Roback P, Beard J, Baumann D, Gille C, Henry K, Krohn S, Wiste H, Voskuil M I, Rainville C, Rutherford R
Department of Mathematics, Statistics and Computer Science, St. Olaf College, Northfield, MN 55057, USA.
Nucleic Acids Res. 2007;35(15):5085-95. doi: 10.1093/nar/gkm518. Epub 2007 Jul 25.

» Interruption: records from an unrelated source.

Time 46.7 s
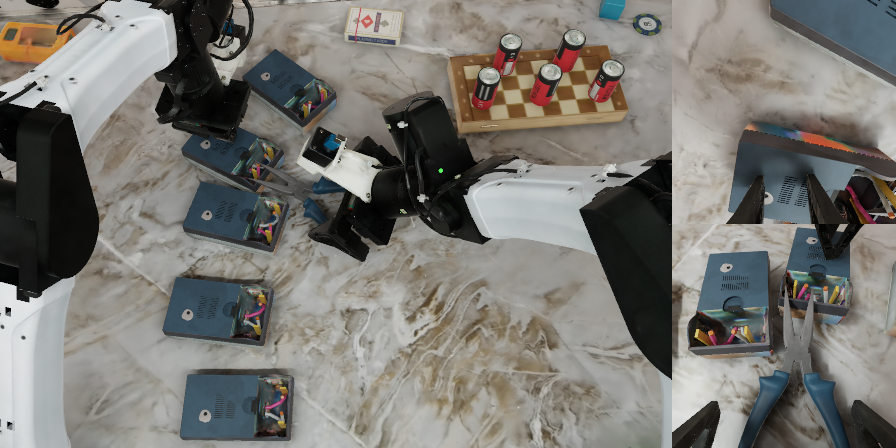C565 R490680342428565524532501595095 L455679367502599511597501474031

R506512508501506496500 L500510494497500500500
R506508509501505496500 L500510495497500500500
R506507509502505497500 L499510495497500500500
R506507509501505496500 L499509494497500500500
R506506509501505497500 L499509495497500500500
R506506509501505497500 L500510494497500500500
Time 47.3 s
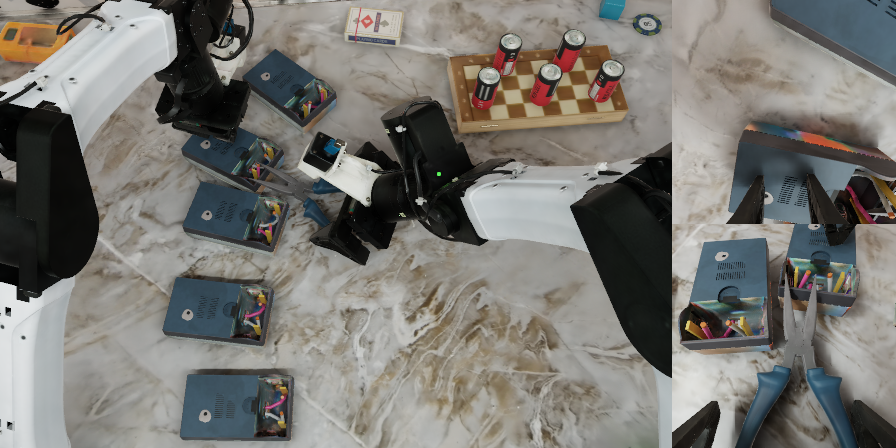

The prediction of operons in Mycobacterium tuberculosis (MTB) is a first step toward understanding the regulatory network of this pathogen. Here we apply a statistical model using logistic regression to predict operons in MTB. As predictors, our model incorporates intergenic distance and the correlation of gene expression calculated for adjacent gene pairs from over 474 microarray experiments with MTB RNA. We validate our findings with known examples from the literature and experimentation. From this model, we rank each potential operon pair by the strength of evidence for cotranscription, choose a classification threshold with a true positive rate of over 90% at a false positive rate of 9.1%, and use it to construct an operon map for the MTB genome.
预测结核分枝杆菌(MTB)中的操纵子是了解该病原体调控网络的第一步。在此,我们应用一种使用逻辑回归的统计模型来预测MTB中的操纵子。作为预测因子,我们的模型纳入了基因间距离以及从超过474个MTB RNA微阵列实验中计算出的相邻基因对的基因表达相关性。我们用文献和实验中的已知实例验证了我们的发现。基于这个模型,我们根据共转录证据的强度对每个潜在的操纵子对进行排名,选择一个在假阳性率为9.1%时真阳性率超过90%的分类阈值,并使用它构建MTB基因组的操纵子图谱。